The galactose-α-1,3-galactose (α-Gal) syndrome is characterized by delayed anaphylaxis to mammalian meat and develops in individuals who have become sensitized or developed specific immunoglobulin E (sIgE) to α-Gal after exposure to multiple tick bites. The most common arthropod involved is the lone star tick Amblyomma americanum (Fig. 1).1 The allergy was noted to be present in the southeastern portion of the United States, in the same distribution of Rocky Mountain spotted fever. Most immunoglobulin E (IgE) mediated food allergies are to proteins in foods; however, α-Gal sIgE is directed at a carbohydrate.3 The α-Gal syndrome is caused by an IgE antibody against Galα1-3Galβ 1-(3)4GlcNAc-R (α-Gal), a carbohydrate that is present in glycoprotein from arthropod saliva and tissues of mammals.4 This same carbohydrate is expressed on the monoclonal antibody cetuximab, which was discovered through examination of patients who had preexisting sIgE to cetuximab before treatment that subsequently developed into allergic reactions after treatment with the monoclonal antibody.5 Clinical suspicion after this observation ultimately led to the detection of α-Gal syndrome.
Van Nunen et al.6 first reported, in 2007, the relationship between arthropod bites and development of mammalian meat allergy. This association was confirmed by Commins et al.6 in 2009 with the discovery of the α-1,3-galactosyltransferase (GalT) gene, which is the epitope thought to be responsible for mammalian meat allergy. Humans have an inactivated GalT gene, which results in the production of antibody to GalT, with recognition of the α-Gal antigen. Humans do not synthesize α-Gal and all sources of α-Gal exposures are from nonprimate sources.5 Arthropods, specifically ticks, can generate α-Gal with functional GalTs.

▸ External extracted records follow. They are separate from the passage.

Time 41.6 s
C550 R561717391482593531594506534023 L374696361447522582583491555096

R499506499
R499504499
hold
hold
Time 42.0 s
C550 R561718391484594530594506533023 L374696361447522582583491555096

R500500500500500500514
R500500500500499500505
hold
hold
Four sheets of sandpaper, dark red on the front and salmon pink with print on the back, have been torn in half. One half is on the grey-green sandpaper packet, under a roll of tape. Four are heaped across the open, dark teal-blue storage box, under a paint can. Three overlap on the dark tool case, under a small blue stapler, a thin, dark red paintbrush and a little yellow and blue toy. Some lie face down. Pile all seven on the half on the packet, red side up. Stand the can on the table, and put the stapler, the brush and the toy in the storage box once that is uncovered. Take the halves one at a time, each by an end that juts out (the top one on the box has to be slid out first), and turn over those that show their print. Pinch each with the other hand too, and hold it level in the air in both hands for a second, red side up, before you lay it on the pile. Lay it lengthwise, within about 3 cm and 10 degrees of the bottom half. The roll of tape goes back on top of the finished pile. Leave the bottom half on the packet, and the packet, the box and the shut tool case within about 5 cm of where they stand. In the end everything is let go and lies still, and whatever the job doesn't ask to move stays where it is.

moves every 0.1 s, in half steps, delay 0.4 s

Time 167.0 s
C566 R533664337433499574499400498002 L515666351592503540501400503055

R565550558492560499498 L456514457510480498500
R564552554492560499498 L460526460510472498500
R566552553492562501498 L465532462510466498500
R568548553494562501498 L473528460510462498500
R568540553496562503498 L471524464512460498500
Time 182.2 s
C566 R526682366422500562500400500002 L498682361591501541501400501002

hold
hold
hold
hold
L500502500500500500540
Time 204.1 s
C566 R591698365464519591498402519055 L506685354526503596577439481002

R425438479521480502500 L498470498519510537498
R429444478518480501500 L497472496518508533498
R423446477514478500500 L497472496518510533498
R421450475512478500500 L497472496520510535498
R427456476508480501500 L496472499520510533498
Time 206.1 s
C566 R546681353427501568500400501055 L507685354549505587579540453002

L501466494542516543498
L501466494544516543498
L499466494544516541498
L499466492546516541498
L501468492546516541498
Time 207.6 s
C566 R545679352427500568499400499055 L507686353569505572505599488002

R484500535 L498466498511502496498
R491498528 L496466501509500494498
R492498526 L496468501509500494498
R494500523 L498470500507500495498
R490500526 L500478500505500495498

There are two mechanisms postulated to explain the production of human anti–α-Gal IgE after tick bites: (1) the interaction between α-Gal on tick salivary protein and antigen presenting cells (APC) and B lymphocytes leads to IgE-mediated acquired protective immunity, which results in elevated α-Gal IgE, and (2) tick saliva contains factors that can induce class recombination of B cells to make α-Gal IgE, IgM, and IgG antibodies.3 High serum levels of anti–α-Gal IgE can lead to delayed anaphylaxis with red meat consumption, immediate anaphylaxis to tick bites, certain medications, and xenotransplantation.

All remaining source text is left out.